(III) Les chemins de traverse : la Tombe Issoire (21 octobre 2009)
Toute droite, la rue de la Tombe Issoire a la maigreur sèche des ascètes éblouis. Un corset d'immeubles aux fenêtres étroites étouffe ses velléités d'émancipation juvénile. Souvent, il y fait noir, parfois soleil. Et la nuit, au creux des anfractuosités pierreuses, tous les rêves des étoiles se rencontrent à la recherche d'un nid douillet, propice aux voyages interstellaires.
Au pied d'un mur, fait de pierres sauvages et rudes, on voit une tapisserie de plantes grimpantes et frissonnantes où s'essouffle le vent dans l'air frais du soir. L'on voit aussi des vélos et des autos, jouets abandonnés au hasard du caniveau et attendant leur délivrance. Un jour, un enfant rieur et espiègle leur fera peut-être faire un tour de manège tout autour de la Terre, pour mieux vérifier que la porte de la liberté ne reste pas infranchissable.
Si on lève la tête, on voit dans le ciel des graffitis tracés avec le pinceau blanc des nuages. Ils nous font des signes, des sortes d'entrelacs sculptés, bas-reliefs qui se trouvent déposés sur la tombe fantôme du géant Isoré qui, il y a longtemps, est passé par là, après avoir succombé à un combat surhumain et inégal. Sur le mur d'une école voisine, son effigie monumentale et disproportionnée défie la pesanteur et l'harmonie du lieu.
Rue de la Tombe Issoire, il y a des chiens qui promènent leurs maîtres, des maîtres qui sont perdus dans les rêves de leur chien, tandis que sur la ville, la pluie pleure sa détresse de chien perdu.

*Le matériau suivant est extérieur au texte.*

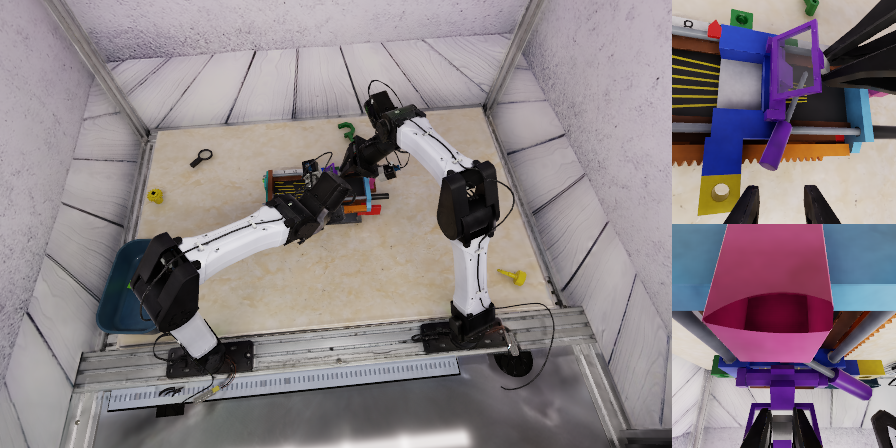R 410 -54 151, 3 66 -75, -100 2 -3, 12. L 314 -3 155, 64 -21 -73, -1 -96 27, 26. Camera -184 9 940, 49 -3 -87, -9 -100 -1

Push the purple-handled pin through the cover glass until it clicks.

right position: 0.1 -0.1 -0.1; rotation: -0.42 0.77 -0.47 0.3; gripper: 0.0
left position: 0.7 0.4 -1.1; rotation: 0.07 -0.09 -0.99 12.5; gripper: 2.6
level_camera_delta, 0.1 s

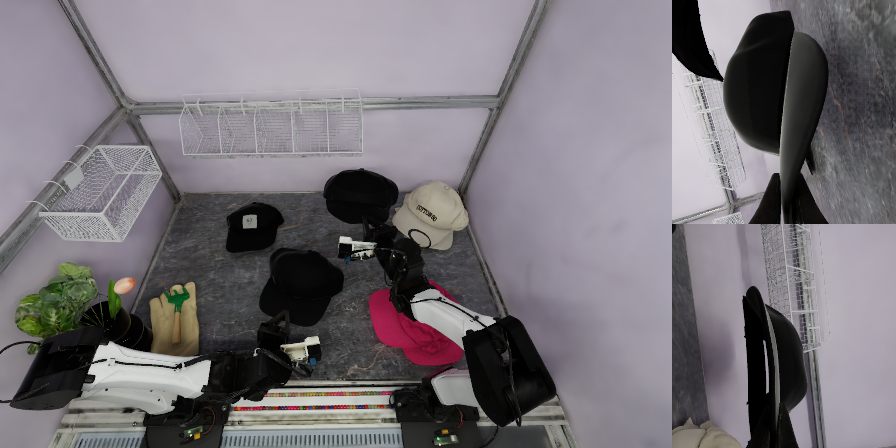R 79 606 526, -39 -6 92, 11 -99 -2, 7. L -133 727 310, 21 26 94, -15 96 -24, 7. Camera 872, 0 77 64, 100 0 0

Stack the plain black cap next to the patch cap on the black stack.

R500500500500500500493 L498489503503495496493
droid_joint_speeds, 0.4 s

Beaucoup plus loin, là où la rue hausse ses épaules, les grands réservoirs de la Vanne retiennent l'eau de Paris, qui fait sa toilette, qui lave ses légumes, qui fait briller ses trottoirs. Ici, l'impur se laisse sombrer au fond de vastes bassins d'eau claire et chantante. Et les grands réservoirs ont l'air de beaux et grands châteaux-fort, qui depuis longtemps défendent du haut de leurs mâchicoulis invisibles, les portes toujours ouvertes de nos soifs insatiables.
Oui, la rue de la Tombe Issoire est la plus antique, la plus mélancolique que nous a léguée Lutèce. Elle se souvient qu'elle fut bucolique en un temps lointain où ici, le chemin d'Orléans croisait les « Hautes Bornes », sommet à partir duquel le versant orienté en direction de la vallée de la Bièvre, conduisait le regard vers les hauteurs de Ménilmontant, et plus près, vers les îles, au milieu du fleuve qui enfanta notre cité, tandis que la colline de Montmartre nous invitait à visiter le lointain horizon de la Plaine de France.
Chacun de nous est un peu l'héritier de la rue de la Tombe Issoire. Elle retient sur le balcon vieilli de l'Histoire, les pas du flâneur où viennent mourir les vagues hésitantes de notre mémoire soumise aux coulées d'une poussière volatile.